The grand court of Padmavati was heavy with silence — not the respectful kind, but the kind that waited for blood.
Banners hung still. The marble floor shimmered beneath flickering torches. Ministers stood at attention. Soldiers lined the walls. And at the center stood Dattadevi, calm… but surrounded.
She was dressed in ivory and green — the colors of peace and heritage — but today, even her veil could not soften the accusation carved into the air.
Veerkund stepped forward, his tone sharp and righteous.
Veerkund: "She has left the palace without royal sanction. She has met with enemies of the crown. Villages she visits soon burn. Coincidences… perhaps.
Or perhaps not."
He unfurled the forged scrolls. Whispers filled the hall like rising smoke.
Veerkund: "The Princess has forgotten the difference between concern… and treason."
Dattadevi did not speak.
She didn't need to.
Her eyes searched the throne — her father, King Ganapati Naga, seated high in carved stone. His brows were furrowed. His fingers clenched the lion arms of his seat. But it was not rage in his gaze — it was weariness… and doubt.
He looked at her.
But he did not rise.
King Ganapati Naga (low, pained): "You say nothing, Dattadevi."
She held his gaze, her voice quiet:
Dattadevi: "Because if you knew me, Father… I wouldn't need to."
King: "The kingdom bleeds. My court breaks. And now I must doubt my own blood."
Dattadevi (eyes firm, voice steady): "Then doubt me.
But ask yourself… who profits from the silence of your daughter?"

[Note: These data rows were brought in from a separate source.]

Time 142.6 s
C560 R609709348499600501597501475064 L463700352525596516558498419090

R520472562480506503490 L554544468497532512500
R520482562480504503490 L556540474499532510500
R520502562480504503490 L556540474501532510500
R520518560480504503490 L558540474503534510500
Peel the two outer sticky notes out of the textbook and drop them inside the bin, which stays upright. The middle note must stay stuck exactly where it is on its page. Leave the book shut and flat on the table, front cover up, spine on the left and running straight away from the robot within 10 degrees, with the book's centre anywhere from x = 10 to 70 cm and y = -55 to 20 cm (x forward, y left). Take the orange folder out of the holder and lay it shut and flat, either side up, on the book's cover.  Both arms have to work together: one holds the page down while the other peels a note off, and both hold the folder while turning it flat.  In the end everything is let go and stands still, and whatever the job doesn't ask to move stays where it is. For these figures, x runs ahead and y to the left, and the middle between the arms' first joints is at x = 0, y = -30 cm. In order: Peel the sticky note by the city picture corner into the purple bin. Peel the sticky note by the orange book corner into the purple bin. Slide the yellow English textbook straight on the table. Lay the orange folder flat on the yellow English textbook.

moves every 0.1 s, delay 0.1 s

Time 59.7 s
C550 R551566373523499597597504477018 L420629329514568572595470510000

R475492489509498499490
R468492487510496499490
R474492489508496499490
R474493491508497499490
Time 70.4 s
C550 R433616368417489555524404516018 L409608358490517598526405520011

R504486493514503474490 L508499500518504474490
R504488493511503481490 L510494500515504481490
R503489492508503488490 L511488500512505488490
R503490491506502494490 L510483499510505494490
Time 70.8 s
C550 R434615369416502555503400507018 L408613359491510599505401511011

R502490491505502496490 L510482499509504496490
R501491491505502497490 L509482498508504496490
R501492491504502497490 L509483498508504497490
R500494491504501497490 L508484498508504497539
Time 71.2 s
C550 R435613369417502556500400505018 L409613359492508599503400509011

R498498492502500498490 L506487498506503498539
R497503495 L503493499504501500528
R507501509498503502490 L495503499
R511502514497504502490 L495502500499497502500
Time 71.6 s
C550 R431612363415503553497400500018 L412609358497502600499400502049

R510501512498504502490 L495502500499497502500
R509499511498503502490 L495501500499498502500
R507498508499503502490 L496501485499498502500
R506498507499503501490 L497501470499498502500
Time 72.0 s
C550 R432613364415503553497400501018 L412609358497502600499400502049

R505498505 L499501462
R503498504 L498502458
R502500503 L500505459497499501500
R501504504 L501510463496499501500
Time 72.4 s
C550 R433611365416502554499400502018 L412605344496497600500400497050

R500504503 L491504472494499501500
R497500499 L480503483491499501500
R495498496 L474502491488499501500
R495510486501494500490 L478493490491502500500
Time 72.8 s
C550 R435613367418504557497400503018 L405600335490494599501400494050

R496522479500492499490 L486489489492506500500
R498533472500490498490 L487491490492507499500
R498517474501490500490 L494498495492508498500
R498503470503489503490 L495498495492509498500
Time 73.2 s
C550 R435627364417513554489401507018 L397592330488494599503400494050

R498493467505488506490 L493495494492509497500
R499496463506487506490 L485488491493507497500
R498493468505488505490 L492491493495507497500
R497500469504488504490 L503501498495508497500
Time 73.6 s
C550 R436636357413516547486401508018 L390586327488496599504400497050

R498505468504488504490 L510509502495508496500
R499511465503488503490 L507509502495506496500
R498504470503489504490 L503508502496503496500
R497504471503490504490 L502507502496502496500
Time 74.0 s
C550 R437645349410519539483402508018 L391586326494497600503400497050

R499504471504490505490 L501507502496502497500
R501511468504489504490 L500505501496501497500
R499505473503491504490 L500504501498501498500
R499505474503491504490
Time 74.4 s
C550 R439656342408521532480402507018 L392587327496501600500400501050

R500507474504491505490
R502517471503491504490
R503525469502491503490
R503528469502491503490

The king stood slowly. The hall hushed. Even Veerkund's breath stilled.
King Ganapati Naga: "Until the truth is known… you are to remain under house arrest. You will not leave your chambers.
And you will not speak in court again."
The air dropped like a blade.
Dattadevi's jaw tensed. Her fists curled at her sides. But her voice never cracked.
Dattadevi (softly): "Then I shall sit behind walls…
As your enemies walk free through your doors."
She turned — not defeated, but radiant with stillness — and walked out of the court.
That night, behind the carved lattice of her locked chamber, she stood by the window, gazing at the horizon. Fires burned in the distance. Her people still needed her.
Rajima (whispering): "They think they've caged you."
Dattadevi: "No.
They've given me time."
_______________________
They called it house arrest.
But it felt like exile — in silk.
Dattadevi's chambers, once a haven of poetry and morning sunlight, now echoed like stone tombs. Two armed guards stood at her door day and night, their expressions cold, their hands always near their swords.
Outside, four more guards roamed the corridors, their boots thudding in rhythm — not protection, but surveillance.
Even Rajima, her most trusted maid, had been searched twice that morning.
"Forgive me, my lady," she whispered, eyes low. "They said I cannot bring you scrolls anymore… or ink."
Dattadevi (quietly): "They fear words now. That means words still have power."
They had taken her messengers. Her freedom. Her name was no longer spoken in the throne room.
But she still had memory. And fire.
From her balcony, she watched the courtyards below.
Once, children played there.
Now only guards walked. Even the birds seemed wary.
She looked west — toward the villages where her shadow had once brought peace.
Far beyond Padmavati's gates, the village of Mandira trembled under the weight of fear.
Its people whispered her name, still believing she would return — even if she was no longer free.
"She'll come back," said a girl with braids too thin for her age. "She promised."
But the soldiers had returned — Veerkund's men, crueler now.
They dragged a man from his home for speaking her name.
They looted grain from the storehouses.
They laughed when an old woman begged for her son to be spared.
"Your Devi wears gold and silk," they said.
"She doesn't bleed for you anymore."
But in one home, beneath a floorboard, a child kept a tiny carved figurine — the one Dattadevi had once given him.
"She watches," the boy whispered. "She knows."
Back in the palace, Dattadevi pressed her hand against the cool stone of the window, her thoughts far away.
Dattadevi (to herself): "You think the cage weakens me.
But I am a storm learning patience."
Even in silence, her mind moved like a blade being sharpened.
Even surrounded by spies, her spirit began to rise — quietly… but surely.
They had trapped her body.
But her resolve now filled the palace like breathless thunder —
the kind that comes just before the sky breaks open.